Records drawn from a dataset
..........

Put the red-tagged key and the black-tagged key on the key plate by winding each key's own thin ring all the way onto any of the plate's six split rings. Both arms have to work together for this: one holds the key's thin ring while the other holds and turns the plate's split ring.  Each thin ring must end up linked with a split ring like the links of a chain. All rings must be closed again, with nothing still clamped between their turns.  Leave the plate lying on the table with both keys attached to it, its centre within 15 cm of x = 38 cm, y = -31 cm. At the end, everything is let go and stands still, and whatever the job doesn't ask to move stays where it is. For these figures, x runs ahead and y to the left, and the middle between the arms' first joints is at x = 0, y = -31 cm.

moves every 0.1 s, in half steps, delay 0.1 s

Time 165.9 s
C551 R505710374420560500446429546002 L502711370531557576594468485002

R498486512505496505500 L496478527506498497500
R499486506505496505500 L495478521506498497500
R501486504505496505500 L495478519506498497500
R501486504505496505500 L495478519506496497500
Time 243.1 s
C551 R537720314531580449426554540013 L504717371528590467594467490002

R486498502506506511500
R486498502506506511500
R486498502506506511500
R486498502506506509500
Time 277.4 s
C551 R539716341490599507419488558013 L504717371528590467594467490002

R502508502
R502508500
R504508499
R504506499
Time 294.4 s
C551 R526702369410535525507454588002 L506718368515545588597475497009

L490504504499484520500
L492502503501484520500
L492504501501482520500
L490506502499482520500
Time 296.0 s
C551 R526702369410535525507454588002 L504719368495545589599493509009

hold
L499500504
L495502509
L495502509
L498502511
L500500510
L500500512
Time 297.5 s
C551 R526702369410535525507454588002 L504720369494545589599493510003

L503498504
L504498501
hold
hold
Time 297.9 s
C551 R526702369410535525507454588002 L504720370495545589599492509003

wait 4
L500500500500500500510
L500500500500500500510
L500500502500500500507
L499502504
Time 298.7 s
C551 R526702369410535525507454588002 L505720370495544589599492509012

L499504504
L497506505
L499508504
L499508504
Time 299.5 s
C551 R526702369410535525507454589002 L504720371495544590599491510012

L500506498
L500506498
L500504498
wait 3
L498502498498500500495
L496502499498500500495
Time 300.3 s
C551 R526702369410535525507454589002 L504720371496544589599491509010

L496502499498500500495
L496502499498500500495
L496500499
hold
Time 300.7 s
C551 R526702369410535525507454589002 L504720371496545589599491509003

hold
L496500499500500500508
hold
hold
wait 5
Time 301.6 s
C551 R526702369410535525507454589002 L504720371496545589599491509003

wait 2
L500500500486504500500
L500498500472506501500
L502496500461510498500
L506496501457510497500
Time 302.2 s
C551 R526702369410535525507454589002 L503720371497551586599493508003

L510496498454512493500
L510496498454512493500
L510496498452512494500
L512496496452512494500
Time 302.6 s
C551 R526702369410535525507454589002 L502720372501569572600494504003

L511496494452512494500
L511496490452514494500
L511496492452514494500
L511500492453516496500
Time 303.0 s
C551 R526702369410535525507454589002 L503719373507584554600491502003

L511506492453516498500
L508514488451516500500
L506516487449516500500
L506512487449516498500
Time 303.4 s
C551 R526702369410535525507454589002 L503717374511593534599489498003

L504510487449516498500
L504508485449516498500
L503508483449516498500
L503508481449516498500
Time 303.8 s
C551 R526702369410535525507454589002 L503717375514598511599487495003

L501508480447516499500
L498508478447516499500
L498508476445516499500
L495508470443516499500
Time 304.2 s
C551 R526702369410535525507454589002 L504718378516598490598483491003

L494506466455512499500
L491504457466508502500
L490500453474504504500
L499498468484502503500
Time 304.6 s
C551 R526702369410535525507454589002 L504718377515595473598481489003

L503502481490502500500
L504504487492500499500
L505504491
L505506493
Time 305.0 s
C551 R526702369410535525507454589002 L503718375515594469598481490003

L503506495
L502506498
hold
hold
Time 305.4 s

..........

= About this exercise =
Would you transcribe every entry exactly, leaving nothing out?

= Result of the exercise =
Put the red-tagged key and the black-tagged key on the key plate by winding each key's own thin ring all the way onto any of the plate's six split rings. Both arms have to work together for this: one holds the key's thin ring while the other holds and turns the plate's split ring.  Each thin ring must end up linked with a split ring like the links of a chain. All rings must be closed again, with nothing still clamped between their turns.  Leave the plate lying on the table with both keys attached to it, its centre within 15 cm of x = 38 cm, y = -31 cm. At the end, everything is let go and stands still, and whatever the job doesn't ask to move stays where it is. For these figures, x runs ahead and y to the left, and the middle between the arms' first joints is at x = 0, y = -31 cm.

moves every 0.1 s, in half steps, delay 0.1 s

Time 165.9 s
C551 R505710374420560500446429546002 L502711370531557576594468485002

R498486512505496505500 L496478527506498497500
R499486506505496505500 L495478521506498497500
R501486504505496505500 L495478519506498497500
R501486504505496505500 L495478519506496497500
Time 243.1 s
C551 R537720314531580449426554540013 L504717371528590467594467490002

R486498502506506511500
R486498502506506511500
R486498502506506511500
R486498502506506509500
Time 277.4 s
C551 R539716341490599507419488558013 L504717371528590467594467490002

R502508502
R502508500
R504508499
R504506499
Time 294.4 s
C551 R526702369410535525507454588002 L506718368515545588597475497009

L490504504499484520500
L492502503501484520500
L492504501501482520500
L490506502499482520500
Time 296.0 s
C551 R526702369410535525507454588002 L504719368495545589599493509009

hold
L499500504
L495502509
L495502509
L498502511
L500500510
L500500512
Time 297.5 s
C551 R526702369410535525507454588002 L504720369494545589599493510003

L503498504
L504498501
hold
hold
Time 297.9 s
C551 R526702369410535525507454588002 L504720370495545589599492509003

wait 4
L500500500500500500510
L500500500500500500510
L500500502500500500507
L499502504
Time 298.7 s
C551 R526702369410535525507454588002 L505720370495544589599492509012

L499504504
L497506505
L499508504
L499508504
Time 299.5 s
C551 R526702369410535525507454589002 L504720371495544590599491510012

L500506498
L500506498
L500504498
wait 3
L498502498498500500495
L496502499498500500495
Time 300.3 s
C551 R526702369410535525507454589002 L504720371496544589599491509010

L496502499498500500495
L496502499498500500495
L496500499
hold
Time 300.7 s
C551 R526702369410535525507454589002 L504720371496545589599491509003

hold
L496500499500500500508
hold
hold
wait 5
Time 301.6 s
C551 R526702369410535525507454589002 L504720371496545589599491509003

wait 2
L500500500486504500500
L500498500472506501500
L502496500461510498500
L506496501457510497500
Time 302.2 s
C551 R526702369410535525507454589002 L503720371497551586599493508003

L510496498454512493500
L510496498454512493500
L510496498452512494500
L512496496452512494500
Time 302.6 s
C551 R526702369410535525507454589002 L502720372501569572600494504003

L511496494452512494500
L511496490452514494500
L511496492452514494500
L511500492453516496500
Time 303.0 s
C551 R526702369410535525507454589002 L503719373507584554600491502003

L511506492453516498500
L508514488451516500500
L506516487449516500500
L506512487449516498500
Time 303.4 s
C551 R526702369410535525507454589002 L503717374511593534599489498003

L504510487449516498500
L504508485449516498500
L503508483449516498500
L503508481449516498500
Time 303.8 s
C551 R526702369410535525507454589002 L503717375514598511599487495003

L501508480447516499500
L498508478447516499500
L498508476445516499500
L495508470443516499500
Time 304.2 s
C551 R526702369410535525507454589002 L504718378516598490598483491003

L494506466455512499500
L491504457466508502500
L490500453474504504500
L499498468484502503500
Time 304.6 s
C551 R526702369410535525507454589002 L504718377515595473598481489003

L503502481490502500500
L504504487492500499500
L505504491
L505506493
Time 305.0 s
C551 R526702369410535525507454589002 L503718375515594469598481490003

L503506495
L502506498
hold
hold
Time 305.4 s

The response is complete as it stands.